The court concludes, after a workmanlike but hardly outstanding analysis, that 2604 applies to APSA claims against health care providers.

And so it grants relief? Nope; the opinion tells us that even before it begins its statutory analysis. RNs can testify, the court confirms, as to other RNs but also as to LPNs and nursing assistants The fact that they are separately licensed by the state does not require an expert licensed in each specialty. LPNs and CNAs are subordinate to RNs and have more limited skills. The court set the proper bounds on the nurse’s testimony.

So much for that “compelling” 2604 issue.

(link to opinion)

Flores v. Martinez (CA2 11/20/12)

The parties so tangled this appeal that the court decided to take a Gordian Knot approach.

This is a divorce case. The parties were divorced in 2008. In 2011 the court modified the decree but in a way that nobody liked: Husband moved to amend that order and, less than an hour later, Wife appealed it. The trial court later denied Husband’s motion in an unsigned minute entry but, in a memo, the Court of Appeals dismissed because the motion had been pending when the appeal was filed.  After the memo came out Wife got the trial court to sign an identical minute entry and appealed it.

Yes, she appealed the denial of Husband’s motion rather than the modification order. She appealed the wrong order.

The court’s solution is to decide that her appeal is invalid anyway. The mandate from the first, dismissed, appeal hadn’t come down when Wife obtained the signed order and filed the second appeal. An appeal does not end until the mandate issues, no matter what the resolution of the appeal is. The trial court therefore had no jurisdiction to sign the order. The court concludes that Wife “could not appeal from it.” That elides the reasoning a bit since it suggests that a judgment entered without subject-matter jurisdiction isn’t appealable. But the alternative is to produce an appellate decision that either merely vacates the entry of the order, which accomplishes nothing and is an even bigger “gotcha” for Wife, or pretends that Wife appealed the right order, which she clearly and specifically didn’t.

Husband didn’t catch either of Wife’s mistakes; the court addresses jurisdiction sua sponte.

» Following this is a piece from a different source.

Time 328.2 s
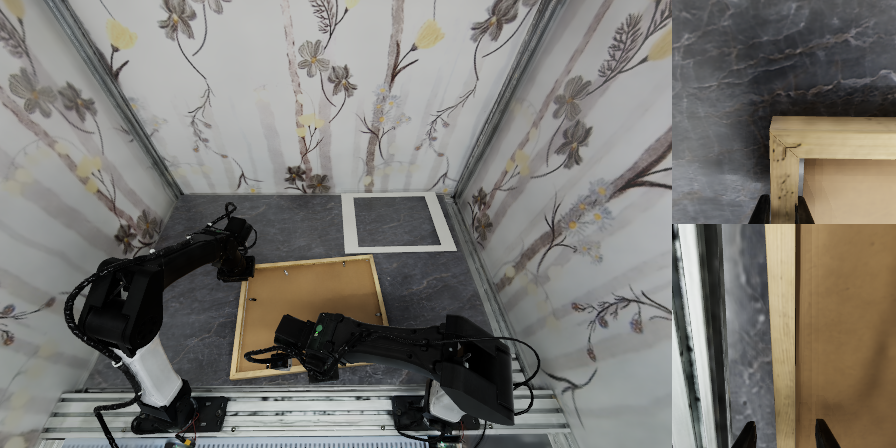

Apparently he was vaguely aware that something was wrong with the second appeal but his response was to move to dismiss it on res judicata grounds. Generously, the court merely notes this without analyzing it.

Keep in mind, by the way, what happened here: the trial judge knew perfectly well that the case had gone up on appeal because that’s why he was being asked to sign another order. But nobody checked to see if the case had come back down yet. Nowadays you can’t rely on the court to know what its doing; the court will rely on you, instead – so you have to assume that the trial judge will sign anything that isn’t objected to.